Below are the main steps to operate the RAG application and interact with it. Questions can be submitted using the HTTP API, and responses will be received accordingly.

4.1. Install Dependencies

In this application, I have utilized a number of Python packages that need to be installed using Python’s pip package manager before running the application.
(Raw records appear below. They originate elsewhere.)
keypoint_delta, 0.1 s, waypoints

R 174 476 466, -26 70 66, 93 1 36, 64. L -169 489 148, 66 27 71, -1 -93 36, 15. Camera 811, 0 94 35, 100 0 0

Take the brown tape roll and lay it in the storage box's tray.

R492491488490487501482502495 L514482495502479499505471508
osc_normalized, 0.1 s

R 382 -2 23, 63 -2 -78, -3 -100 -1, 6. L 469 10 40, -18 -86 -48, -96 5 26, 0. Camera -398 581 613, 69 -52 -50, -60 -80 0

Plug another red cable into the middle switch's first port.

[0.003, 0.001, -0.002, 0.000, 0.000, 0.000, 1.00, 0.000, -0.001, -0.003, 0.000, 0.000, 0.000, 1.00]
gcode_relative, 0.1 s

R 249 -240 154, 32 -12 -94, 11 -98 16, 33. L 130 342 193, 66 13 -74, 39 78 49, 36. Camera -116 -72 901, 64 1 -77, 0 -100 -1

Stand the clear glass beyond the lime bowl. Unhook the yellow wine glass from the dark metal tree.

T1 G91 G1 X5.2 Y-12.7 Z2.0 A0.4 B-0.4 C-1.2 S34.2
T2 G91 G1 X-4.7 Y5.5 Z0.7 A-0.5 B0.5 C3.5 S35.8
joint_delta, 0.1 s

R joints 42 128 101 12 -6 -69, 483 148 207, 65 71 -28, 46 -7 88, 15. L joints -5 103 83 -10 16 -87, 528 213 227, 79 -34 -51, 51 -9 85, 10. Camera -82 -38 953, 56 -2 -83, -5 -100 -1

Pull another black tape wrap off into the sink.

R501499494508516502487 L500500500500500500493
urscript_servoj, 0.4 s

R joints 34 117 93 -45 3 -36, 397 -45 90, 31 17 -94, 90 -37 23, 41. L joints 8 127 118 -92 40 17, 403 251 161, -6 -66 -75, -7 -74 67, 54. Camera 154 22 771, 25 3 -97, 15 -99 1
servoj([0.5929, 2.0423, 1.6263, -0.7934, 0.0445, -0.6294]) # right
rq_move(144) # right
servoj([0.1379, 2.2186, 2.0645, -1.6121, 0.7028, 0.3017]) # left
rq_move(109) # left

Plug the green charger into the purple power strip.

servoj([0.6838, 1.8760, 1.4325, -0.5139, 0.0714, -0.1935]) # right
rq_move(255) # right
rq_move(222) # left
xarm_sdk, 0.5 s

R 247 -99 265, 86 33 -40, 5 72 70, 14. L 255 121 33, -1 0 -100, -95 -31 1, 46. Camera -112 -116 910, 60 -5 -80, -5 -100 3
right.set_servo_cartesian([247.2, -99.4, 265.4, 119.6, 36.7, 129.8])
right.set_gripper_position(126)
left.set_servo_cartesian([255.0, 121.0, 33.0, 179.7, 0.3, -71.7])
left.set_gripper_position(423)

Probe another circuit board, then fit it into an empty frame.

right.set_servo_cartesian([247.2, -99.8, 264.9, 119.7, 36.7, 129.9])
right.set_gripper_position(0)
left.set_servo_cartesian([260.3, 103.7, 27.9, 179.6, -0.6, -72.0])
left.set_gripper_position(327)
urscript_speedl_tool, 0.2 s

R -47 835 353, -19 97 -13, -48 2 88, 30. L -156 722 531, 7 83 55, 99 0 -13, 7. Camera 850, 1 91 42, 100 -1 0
The requirements.txt file lists all the necessary packages.

huggingface-hub
sentence-transformers

Flask==2.0.1
Werkzeug==2.2.2
flask-cors

tiktoken
unstructured
llama-index
llama-index-llms-openai
llama-index-embeddings-openai
llama-index-embeddings-huggingface
llama-index-vector-stores-qdrant

torch
qdrant-client
fastembed

I have used python virtual environment to setup these dependencies. These packages can be easily installed by executing the command pip install -r requirements.txt.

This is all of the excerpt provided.